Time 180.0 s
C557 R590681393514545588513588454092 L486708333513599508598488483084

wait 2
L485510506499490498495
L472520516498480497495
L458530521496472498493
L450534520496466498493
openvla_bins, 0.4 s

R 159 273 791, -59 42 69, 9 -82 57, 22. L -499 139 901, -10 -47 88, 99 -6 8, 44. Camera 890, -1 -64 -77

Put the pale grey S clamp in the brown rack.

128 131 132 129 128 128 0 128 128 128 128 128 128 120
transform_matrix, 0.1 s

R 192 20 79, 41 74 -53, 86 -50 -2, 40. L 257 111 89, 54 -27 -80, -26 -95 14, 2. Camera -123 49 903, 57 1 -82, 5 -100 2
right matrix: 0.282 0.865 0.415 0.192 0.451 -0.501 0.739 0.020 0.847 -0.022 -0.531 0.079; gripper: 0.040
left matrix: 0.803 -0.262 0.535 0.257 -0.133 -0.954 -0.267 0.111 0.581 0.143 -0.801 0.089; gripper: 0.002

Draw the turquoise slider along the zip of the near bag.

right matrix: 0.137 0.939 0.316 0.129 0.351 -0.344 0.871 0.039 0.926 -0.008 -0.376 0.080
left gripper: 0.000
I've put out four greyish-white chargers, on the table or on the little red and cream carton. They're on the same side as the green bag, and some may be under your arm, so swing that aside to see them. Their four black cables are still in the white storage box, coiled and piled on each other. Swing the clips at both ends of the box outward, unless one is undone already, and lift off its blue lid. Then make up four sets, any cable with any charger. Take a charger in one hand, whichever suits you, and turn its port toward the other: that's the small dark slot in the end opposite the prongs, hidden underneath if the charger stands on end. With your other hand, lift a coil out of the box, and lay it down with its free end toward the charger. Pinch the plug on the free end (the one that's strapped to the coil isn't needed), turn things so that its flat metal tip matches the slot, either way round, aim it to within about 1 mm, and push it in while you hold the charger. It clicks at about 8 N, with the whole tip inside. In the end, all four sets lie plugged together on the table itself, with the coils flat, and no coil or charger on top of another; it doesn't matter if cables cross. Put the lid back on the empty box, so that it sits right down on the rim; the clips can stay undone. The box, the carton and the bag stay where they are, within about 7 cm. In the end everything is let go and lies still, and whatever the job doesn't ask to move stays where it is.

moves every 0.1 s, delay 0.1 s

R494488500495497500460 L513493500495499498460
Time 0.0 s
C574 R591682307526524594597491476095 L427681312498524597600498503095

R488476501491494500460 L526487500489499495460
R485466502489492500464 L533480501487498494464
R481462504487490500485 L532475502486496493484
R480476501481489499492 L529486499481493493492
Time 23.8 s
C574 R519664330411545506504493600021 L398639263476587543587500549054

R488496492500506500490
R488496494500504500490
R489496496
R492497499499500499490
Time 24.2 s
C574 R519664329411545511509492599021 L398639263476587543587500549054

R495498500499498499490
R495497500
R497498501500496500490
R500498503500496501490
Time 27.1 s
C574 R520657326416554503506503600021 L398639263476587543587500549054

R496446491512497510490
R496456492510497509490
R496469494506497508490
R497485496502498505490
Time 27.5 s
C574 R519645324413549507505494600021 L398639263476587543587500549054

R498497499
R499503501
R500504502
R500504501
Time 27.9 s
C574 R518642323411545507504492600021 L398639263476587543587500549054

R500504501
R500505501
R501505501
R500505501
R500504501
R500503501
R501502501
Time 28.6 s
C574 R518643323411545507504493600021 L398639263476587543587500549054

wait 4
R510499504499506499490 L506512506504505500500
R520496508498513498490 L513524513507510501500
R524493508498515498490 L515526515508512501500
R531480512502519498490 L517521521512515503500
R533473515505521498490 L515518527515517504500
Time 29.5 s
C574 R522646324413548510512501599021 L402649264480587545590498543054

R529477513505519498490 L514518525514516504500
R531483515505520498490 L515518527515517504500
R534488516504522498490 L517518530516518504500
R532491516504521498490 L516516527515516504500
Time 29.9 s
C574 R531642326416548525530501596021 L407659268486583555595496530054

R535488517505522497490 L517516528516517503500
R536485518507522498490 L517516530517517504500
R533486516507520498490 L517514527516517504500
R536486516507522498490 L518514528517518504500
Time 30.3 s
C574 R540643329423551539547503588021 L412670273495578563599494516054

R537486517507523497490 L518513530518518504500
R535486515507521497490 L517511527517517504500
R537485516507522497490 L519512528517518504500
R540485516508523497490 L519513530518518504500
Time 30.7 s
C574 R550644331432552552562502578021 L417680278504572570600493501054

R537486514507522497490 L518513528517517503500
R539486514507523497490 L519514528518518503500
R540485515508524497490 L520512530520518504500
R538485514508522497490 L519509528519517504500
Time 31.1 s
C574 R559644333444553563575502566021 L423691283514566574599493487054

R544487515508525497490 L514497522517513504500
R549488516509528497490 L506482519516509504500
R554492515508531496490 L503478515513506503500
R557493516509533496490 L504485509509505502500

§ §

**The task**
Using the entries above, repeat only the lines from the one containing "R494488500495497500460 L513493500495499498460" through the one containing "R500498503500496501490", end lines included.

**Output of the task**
R494488500495497500460 L513493500495499498460
Time 0.0 s
C574 R591682307526524594597491476095 L427681312498524597600498503095

R488476501491494500460 L526487500489499495460
R485466502489492500464 L533480501487498494464
R481462504487490500485 L532475502486496493484
R480476501481489499492 L529486499481493493492
Time 23.8 s
C574 R519664330411545506504493600021 L398639263476587543587500549054

R488496492500506500490
R488496494500504500490
R489496496
R492497499499500499490
Time 24.2 s
C574 R519664329411545511509492599021 L398639263476587543587500549054

R495498500499498499490
R495497500
R497498501500496500490
R500498503500496501490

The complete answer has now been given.